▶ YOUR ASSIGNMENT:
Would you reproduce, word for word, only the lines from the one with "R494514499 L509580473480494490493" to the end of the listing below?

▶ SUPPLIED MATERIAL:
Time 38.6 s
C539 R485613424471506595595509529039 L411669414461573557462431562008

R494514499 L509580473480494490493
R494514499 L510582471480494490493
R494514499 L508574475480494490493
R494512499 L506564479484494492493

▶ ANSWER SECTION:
R494514499 L509580473480494490493
R494514499 L510582471480494490493
R494514499 L508574475480494490493
R494512499 L506564479484494492493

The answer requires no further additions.